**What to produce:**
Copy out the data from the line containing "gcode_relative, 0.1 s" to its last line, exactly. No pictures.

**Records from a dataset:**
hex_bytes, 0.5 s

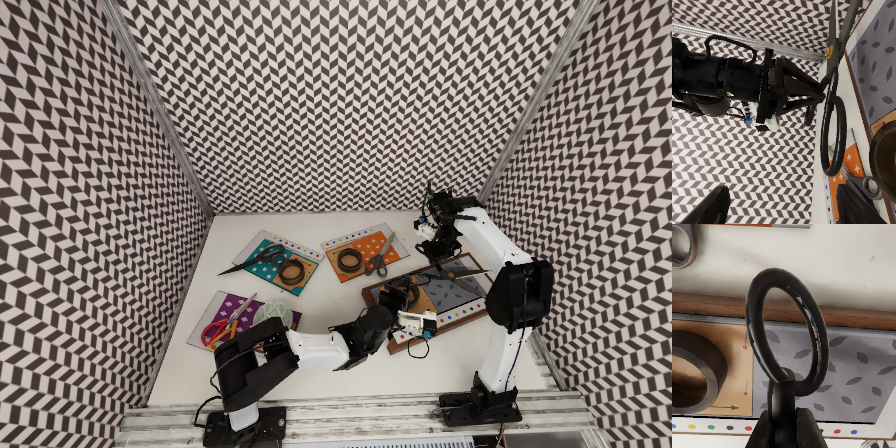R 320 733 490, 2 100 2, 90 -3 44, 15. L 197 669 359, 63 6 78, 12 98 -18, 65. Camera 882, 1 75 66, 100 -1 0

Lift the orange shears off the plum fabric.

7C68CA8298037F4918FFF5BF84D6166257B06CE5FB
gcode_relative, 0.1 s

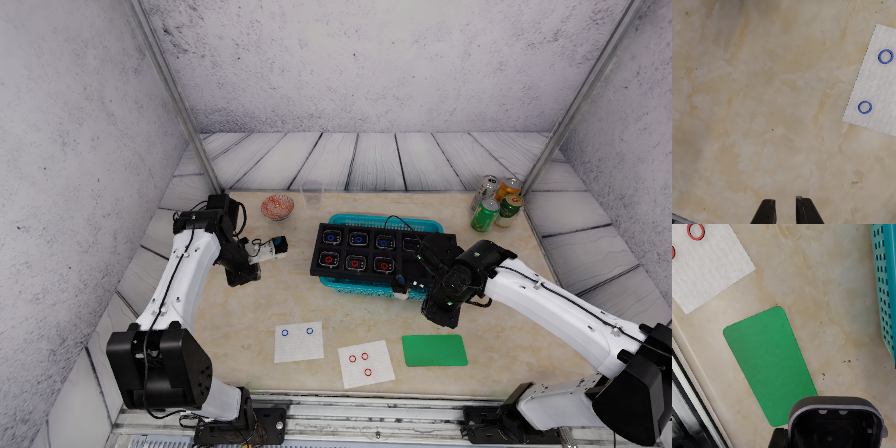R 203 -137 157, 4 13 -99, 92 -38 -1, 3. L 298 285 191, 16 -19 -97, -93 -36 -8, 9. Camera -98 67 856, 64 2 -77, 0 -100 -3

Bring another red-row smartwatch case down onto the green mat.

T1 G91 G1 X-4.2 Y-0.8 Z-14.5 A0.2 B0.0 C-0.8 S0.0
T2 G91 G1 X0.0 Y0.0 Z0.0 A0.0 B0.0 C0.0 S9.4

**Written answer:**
gcode_relative, 0.1 s

R 203 -137 157, 4 13 -99, 92 -38 -1, 3. L 298 285 191, 16 -19 -97, -93 -36 -8, 9. Camera -98 67 856, 64 2 -77, 0 -100 -3

Bring another red-row smartwatch case down onto the green mat.

T1 G91 G1 X-4.2 Y-0.8 Z-14.5 A0.2 B0.0 C-0.8 S0.0
T2 G91 G1 X0.0 Y0.0 Z0.0 A0.0 B0.0 C0.0 S9.4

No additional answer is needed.